Stateless Applications and Microservices
Helm is a strong fit for stateless workloads like frontend services, APIs, cron jobs, and microservices that don’t rely on persistent storage or complex runtime coordination.
These applications are often small, repeatable, and horizontally scalable, which is perfect for Helm’s templating model. Common Helm-friendly use cases include:
- Deploying NGINX or Redis for caching
- Launching frontend apps with Ingress and environment variables
- Managing microservice deployments with shared chart templates
For these services, Helm provides fast, repeatable deployments without needing custom controllers.

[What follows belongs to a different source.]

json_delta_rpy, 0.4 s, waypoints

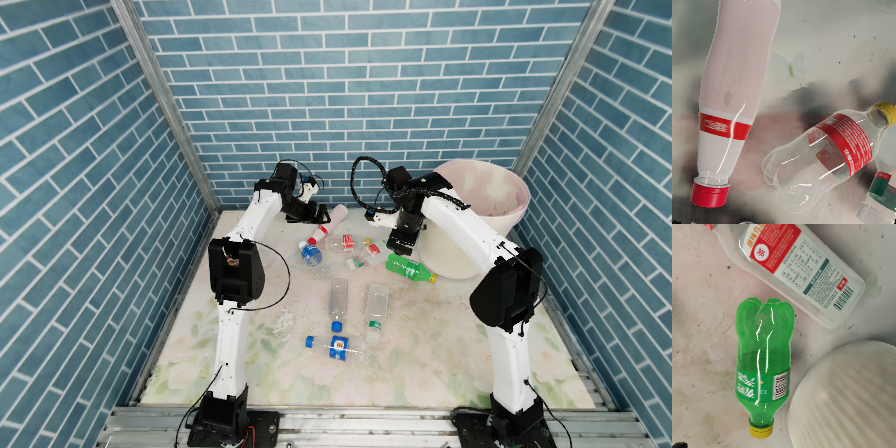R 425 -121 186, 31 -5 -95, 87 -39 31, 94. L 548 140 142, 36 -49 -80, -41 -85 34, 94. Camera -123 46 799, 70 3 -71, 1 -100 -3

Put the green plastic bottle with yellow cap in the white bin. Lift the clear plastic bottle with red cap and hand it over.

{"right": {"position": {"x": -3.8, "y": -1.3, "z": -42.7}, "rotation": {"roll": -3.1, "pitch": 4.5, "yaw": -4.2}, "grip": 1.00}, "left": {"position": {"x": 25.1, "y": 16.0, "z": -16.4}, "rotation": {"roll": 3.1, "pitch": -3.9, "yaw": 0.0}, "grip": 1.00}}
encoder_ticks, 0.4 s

Multi-Environment Configuration Management
Managing deployments across development, staging, and production environments can introduce configuration drift. Helm’s templating engine and values files (values.yaml) provide a structured way to manage multi-environment deployments by separating configuration from application logic.
You can define a single chart and provide different values for environment-specific settings, such as:
- Image tags
- Resource limits
- Environment variables
- Secrets and ConfigMaps
- Ingress paths and domains
By using profiles or directory-based overrides, teams can maintain one chart and safely deploy it across environments without duplicating manifests. Tools like Helmfile or Kustomize plugins further extend Helm’s capabilities in managing environment-specific deployments at scale.
CI/CD Integration and Deployment Automation
Helm integrates easily with most CI/CD tools, making it ideal for automated deployment pipelines. Benefits include:
- Versioned releases with rollback support
- Parameterized deployments (e.g., using Git commit hashes as image tags)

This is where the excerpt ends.